1,1'-[[3-(dimethylamino)propyl]imino]bispropan-2-ol

Administrative data

Endpoint:

acute toxicity: oral

Type of information:

experimental study

Adequacy of study:

key study

Study period:

1979-03-14 to 1979-04-05

Reliability:

2 (reliable with restrictions)

Rationale for reliability incl. deficiencies:

comparable to guideline study with acceptable restrictions

Remarks:

Non GLP study performed according to a method equivalent to OECD Guideline 401. Limited information was reported on test conditions, however sufficient animals were tested.

Data source

Materials and methods

GLP compliance:

no

Test type:

standard acute method

Limit test:

no

Test material

Specific details on test material used for the study:

- Name of test material (as cited in study report): 4236-21-35
- Substance type: Clear colourless liquid

Test animals

Species:

rat

Strain:

Sprague-Dawley

Sex:

male/female

Details on test animals or test system and environmental conditions:

TEST ANIMALS
- Source: Charles River Breeding Laboratories, Inc., Wilmington, Mass.
- Age at study initiation:
- Weight at study initiation: 220 to 314 grams
- Fasting period before study: approximately seventeen hours prior to administration of test material
- Housing: Following dosing, the rats were individually housed
- Diet (e.g. ad libitum): ad libitum
- Water (e.g. ad libitum): ad libitum

ENVIRONMENTAL CONDITIONS
No data

Administration / exposure

Route of administration:

oral: gavage

Vehicle:

unchanged (no vehicle)

Details on oral exposure:

The test material was administered by oral intubation in the form received. The dose levels were calculated according to the density provided by the sponsor as being 0.944 g/mL.

Doses:

The animals were dosed at the following dose levels: 1000, 1400, 2000, 2800 and 4000 mg/kg.

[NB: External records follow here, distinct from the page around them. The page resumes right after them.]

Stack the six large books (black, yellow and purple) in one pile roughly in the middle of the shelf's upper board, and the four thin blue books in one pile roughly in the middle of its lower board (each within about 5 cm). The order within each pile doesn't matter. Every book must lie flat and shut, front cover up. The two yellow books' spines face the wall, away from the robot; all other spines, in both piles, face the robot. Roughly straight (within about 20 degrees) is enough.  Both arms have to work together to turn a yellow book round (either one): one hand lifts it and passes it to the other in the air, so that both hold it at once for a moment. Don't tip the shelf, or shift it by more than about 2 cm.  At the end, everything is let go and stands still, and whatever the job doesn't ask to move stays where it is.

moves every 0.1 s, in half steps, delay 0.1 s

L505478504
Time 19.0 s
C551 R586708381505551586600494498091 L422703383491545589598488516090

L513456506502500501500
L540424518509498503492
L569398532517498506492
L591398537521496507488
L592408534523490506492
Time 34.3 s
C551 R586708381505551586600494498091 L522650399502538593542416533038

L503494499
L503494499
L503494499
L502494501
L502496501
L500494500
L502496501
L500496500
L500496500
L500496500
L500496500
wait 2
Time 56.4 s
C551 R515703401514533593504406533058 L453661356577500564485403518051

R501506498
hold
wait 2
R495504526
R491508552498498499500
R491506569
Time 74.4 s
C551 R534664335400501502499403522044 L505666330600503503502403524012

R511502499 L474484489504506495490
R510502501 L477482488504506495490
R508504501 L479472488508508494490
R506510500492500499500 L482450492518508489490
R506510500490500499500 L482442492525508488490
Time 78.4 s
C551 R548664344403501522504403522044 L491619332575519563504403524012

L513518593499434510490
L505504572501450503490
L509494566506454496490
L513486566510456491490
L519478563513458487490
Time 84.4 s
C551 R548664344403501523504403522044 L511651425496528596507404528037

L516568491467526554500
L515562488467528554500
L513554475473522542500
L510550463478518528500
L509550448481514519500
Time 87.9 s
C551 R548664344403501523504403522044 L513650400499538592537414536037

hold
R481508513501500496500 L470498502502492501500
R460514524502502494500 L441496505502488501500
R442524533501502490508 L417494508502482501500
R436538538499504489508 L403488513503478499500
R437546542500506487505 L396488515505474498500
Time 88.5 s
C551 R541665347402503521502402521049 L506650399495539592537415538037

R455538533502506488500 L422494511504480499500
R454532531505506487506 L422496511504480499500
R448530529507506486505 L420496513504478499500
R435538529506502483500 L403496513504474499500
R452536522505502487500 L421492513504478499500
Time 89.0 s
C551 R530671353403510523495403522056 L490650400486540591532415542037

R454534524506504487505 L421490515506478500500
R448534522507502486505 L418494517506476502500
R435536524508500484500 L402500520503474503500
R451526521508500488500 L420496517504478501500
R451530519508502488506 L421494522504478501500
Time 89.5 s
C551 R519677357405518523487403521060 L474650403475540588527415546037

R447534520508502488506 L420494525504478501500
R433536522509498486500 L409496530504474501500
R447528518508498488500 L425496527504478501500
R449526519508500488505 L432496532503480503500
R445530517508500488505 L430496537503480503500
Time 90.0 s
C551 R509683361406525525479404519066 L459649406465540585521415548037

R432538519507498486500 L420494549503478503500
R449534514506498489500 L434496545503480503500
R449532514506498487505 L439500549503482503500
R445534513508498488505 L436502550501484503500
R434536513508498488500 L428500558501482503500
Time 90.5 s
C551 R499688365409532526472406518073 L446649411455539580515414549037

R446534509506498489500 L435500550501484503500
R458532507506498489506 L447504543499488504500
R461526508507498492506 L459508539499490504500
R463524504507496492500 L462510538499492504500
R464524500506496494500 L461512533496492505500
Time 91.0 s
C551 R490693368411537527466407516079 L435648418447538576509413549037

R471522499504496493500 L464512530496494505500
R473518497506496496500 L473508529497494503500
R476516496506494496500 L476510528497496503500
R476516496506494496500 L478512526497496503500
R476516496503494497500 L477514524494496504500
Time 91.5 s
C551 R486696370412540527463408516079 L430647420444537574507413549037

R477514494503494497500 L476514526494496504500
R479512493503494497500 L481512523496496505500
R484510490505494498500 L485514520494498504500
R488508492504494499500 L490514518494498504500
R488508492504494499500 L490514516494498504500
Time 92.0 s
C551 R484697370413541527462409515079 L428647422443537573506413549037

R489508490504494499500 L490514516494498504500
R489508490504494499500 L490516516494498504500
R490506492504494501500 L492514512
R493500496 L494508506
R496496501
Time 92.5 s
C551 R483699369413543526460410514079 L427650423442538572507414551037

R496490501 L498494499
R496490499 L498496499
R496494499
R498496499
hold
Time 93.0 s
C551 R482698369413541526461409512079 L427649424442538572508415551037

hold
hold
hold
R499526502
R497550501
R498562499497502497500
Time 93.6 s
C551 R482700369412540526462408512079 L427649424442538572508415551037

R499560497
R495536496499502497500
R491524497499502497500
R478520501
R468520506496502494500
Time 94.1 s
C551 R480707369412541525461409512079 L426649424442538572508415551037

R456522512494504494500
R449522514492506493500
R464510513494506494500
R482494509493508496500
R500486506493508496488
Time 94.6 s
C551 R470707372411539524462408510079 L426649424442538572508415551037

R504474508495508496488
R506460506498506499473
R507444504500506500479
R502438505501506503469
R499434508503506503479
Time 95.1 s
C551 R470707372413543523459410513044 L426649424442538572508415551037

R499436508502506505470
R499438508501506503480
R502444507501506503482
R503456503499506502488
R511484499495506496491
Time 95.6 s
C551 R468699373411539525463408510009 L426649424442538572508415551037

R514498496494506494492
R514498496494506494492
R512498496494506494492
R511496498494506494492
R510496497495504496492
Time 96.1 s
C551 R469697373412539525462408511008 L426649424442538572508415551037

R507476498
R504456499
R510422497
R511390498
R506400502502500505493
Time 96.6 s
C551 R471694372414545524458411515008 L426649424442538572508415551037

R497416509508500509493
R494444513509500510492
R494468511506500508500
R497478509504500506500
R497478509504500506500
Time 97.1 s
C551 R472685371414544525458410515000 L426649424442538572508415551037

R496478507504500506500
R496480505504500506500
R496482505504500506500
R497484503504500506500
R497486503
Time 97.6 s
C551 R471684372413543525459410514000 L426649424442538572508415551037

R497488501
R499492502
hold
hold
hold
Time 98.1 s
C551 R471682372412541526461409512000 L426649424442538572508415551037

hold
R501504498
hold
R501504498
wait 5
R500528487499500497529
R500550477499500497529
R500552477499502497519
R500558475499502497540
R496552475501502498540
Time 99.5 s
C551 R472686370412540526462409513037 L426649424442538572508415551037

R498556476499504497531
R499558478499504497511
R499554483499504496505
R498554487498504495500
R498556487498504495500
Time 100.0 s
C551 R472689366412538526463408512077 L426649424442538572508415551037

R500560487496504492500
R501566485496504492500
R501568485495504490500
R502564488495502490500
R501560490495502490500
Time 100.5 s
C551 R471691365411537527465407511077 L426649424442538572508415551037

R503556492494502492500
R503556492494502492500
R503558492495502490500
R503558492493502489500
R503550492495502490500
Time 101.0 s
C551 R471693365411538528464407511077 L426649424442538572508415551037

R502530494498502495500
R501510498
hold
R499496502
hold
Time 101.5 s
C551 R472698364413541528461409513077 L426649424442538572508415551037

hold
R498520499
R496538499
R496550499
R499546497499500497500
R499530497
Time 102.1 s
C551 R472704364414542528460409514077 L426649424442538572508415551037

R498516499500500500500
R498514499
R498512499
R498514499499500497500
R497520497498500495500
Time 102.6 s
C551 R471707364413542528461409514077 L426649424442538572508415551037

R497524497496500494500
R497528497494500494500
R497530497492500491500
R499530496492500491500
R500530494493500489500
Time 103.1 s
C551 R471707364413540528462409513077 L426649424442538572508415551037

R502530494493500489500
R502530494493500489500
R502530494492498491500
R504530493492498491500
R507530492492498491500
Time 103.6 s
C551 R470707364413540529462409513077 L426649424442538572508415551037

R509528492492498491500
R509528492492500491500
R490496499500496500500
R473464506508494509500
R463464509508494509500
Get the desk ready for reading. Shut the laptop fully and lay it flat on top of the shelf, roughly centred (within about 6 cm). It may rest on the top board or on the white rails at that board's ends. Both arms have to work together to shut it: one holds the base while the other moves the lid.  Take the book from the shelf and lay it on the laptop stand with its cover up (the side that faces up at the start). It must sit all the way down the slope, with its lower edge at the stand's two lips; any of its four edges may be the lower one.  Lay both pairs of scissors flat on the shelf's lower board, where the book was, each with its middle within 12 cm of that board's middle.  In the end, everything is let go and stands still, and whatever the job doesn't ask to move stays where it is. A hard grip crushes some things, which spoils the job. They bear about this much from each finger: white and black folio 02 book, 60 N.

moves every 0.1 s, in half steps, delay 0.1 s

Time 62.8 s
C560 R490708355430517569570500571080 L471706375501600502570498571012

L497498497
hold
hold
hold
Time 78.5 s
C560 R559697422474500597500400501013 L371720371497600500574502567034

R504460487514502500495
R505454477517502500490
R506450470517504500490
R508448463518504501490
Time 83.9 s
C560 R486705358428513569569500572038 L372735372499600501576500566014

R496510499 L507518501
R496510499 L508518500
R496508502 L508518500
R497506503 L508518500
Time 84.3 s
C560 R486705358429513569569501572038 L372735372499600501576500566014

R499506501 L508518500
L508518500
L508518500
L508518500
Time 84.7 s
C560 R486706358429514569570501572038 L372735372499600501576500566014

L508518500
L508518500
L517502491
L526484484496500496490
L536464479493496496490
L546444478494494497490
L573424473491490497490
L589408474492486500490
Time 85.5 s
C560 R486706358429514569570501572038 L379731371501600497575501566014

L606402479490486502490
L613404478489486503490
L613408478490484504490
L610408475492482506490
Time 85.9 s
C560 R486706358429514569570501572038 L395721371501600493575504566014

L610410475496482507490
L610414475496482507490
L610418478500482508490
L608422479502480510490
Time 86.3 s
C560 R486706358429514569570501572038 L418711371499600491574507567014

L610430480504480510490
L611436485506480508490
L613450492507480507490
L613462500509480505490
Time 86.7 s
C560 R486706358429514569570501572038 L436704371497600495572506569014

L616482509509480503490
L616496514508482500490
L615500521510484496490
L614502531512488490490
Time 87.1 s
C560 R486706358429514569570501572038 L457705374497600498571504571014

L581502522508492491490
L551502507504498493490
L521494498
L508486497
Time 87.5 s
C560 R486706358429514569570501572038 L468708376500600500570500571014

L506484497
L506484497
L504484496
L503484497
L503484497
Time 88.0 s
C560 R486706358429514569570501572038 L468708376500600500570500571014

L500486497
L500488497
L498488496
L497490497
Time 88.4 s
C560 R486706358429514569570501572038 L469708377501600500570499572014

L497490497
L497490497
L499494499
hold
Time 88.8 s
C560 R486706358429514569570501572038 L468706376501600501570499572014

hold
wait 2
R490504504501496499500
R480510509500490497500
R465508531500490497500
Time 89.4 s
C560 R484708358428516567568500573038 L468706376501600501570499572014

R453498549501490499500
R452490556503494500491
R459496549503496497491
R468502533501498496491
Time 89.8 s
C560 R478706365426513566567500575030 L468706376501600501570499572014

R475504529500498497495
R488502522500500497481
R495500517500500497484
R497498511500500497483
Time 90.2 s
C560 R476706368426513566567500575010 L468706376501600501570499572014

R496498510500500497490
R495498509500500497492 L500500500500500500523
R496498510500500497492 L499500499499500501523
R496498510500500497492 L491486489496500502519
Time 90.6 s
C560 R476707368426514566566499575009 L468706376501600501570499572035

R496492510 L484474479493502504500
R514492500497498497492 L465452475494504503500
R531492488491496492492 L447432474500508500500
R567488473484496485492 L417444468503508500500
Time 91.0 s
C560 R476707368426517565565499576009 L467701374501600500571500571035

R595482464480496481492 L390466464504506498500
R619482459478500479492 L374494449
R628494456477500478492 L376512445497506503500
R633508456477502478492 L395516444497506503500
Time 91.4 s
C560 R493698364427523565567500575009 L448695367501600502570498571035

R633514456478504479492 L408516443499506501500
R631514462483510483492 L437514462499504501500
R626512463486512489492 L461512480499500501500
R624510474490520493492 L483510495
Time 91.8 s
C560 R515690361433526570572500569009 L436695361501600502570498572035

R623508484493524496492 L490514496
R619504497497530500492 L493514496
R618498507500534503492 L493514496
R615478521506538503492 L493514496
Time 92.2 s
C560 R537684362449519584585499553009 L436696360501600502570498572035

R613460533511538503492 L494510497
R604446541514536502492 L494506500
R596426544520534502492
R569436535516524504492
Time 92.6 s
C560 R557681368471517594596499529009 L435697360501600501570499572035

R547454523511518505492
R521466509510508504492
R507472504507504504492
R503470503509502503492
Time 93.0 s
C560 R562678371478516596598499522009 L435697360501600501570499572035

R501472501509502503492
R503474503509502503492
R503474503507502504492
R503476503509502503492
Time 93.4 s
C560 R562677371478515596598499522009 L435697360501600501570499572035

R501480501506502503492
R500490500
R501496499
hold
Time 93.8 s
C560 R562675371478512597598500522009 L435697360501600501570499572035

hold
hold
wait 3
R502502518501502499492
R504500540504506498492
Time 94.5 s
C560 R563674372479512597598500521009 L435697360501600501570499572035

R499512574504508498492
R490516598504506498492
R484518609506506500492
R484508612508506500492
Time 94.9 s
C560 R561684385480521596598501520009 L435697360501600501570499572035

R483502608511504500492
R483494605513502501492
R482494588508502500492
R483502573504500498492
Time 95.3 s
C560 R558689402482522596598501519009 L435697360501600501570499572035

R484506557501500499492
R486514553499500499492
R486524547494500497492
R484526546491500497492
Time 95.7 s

No. of animals per sex per dose:

5

Control animals:

no

Details on study design:

- Duration of observation period following administration: 14 days
- Frequency of observations and weighing: Bodyweights were recorded prior to fasting, at day 7 and at the termination of the study (day 14)
- Necropsy of survivors performed: yes: A gross necropsy was performed on all animals at the time of death or terminal sacrifice (day 14).
- Observations for mortality and overt signs of effect were made at 0-2 hours and at 4-6 hours following dosing and daily thereafter for fourteen days.

Results and discussion

Mortality:

1000 mg/kg: 1/10 animals died
1400 mg/kg: 0/10 animals died
2000 mg/kg: 2/10 animals died
2800 mg/kg: 9/10 animals died
4000 mg/kg: 10/10 animals died

Clinical signs:

other: other: other:

Body weight:

other body weight observations

Applicant's summary and conclusion

Interpretation of results:

GHS criteria not met

Conclusions:

The oral LD50 for this substance is 2200 mg/kg with 95% confidence limits of 1900 to 2500 mg/kg. Based on this result, the test substance is not to be classified according to the CLP Regulation.